Folha de S. Paulo


Política vizinha

As empresas brasileiras que atuam na Argentina ou exportam para o vizinho receberam de forma positiva a vitória de Mauricio Macri na eleição presidencial do país.

O recém-eleito, oposicionista de Cristina Kirchner, era o favorito do mercado. De centro-direita, ele faz parte de uma das famílias mais importantes da Argentina, com atividades no setor automobilístico, de alimentação, de construção e de coleta de lixo.

"Macri parece ser de diálogo. Poderá favorecer tanto a integração comercial quanto a produtiva dos dois países", afirma o presidente da Anfavea (associação brasileira das montadoras), Luiz Moan.

"A indústria argentina tinha espaço no governo para reforçar o protecionismo", diz Heitor Klein, da Abicalçados (de calçadistas). "Se a licença para a entrada do produto [no país] era de 60 dias, acabava levando cinco vezes mais."

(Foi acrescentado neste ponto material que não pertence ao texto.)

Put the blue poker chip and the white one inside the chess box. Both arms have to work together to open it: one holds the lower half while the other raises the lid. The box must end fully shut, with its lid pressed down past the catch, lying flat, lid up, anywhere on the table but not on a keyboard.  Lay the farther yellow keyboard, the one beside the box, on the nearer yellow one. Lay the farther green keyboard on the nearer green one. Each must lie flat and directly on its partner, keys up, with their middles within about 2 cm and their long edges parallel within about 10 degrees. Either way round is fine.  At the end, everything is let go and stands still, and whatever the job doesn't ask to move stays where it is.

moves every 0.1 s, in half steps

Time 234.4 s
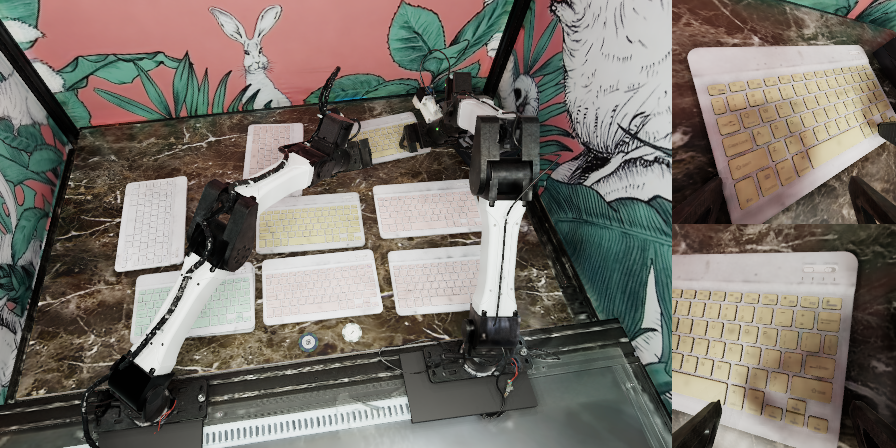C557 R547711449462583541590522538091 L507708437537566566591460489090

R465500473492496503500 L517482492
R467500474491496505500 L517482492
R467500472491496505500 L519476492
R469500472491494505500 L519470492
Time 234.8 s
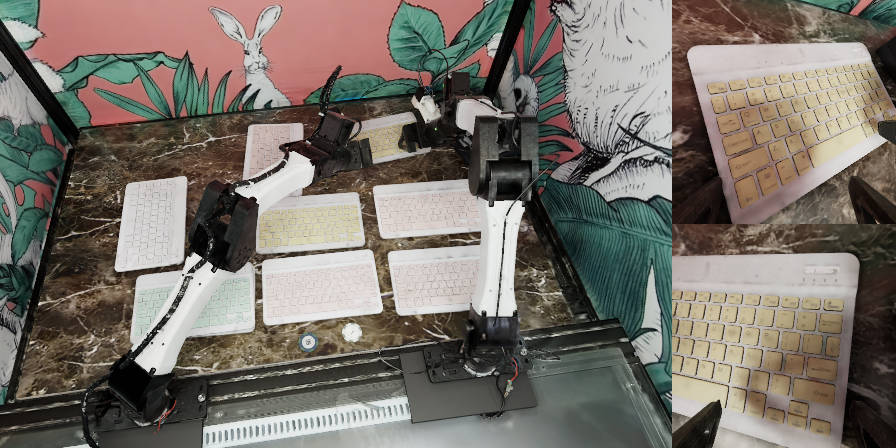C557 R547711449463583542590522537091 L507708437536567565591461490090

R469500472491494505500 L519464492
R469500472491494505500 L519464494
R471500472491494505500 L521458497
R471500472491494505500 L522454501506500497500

Alguns executivos, porém, creem que possa haver uma piora no início do mandato.

"Macri terá de fazer ajustes que podem frear a atividade, mas, no médio prazo, tudo deverá melhorar. A tendência é que haja uma abertura do mercado", afirma o presidente do Simers (da indústria de máquinas agrícolas do Rio Grande do Sul), Claudio Bier.

"Caso o peso seja depreciado, as importações argentinas poderão cair no começo", diz Fernando Pimentel, da Abit (setor têxtil). "Mas temos clima para ampliar a relação."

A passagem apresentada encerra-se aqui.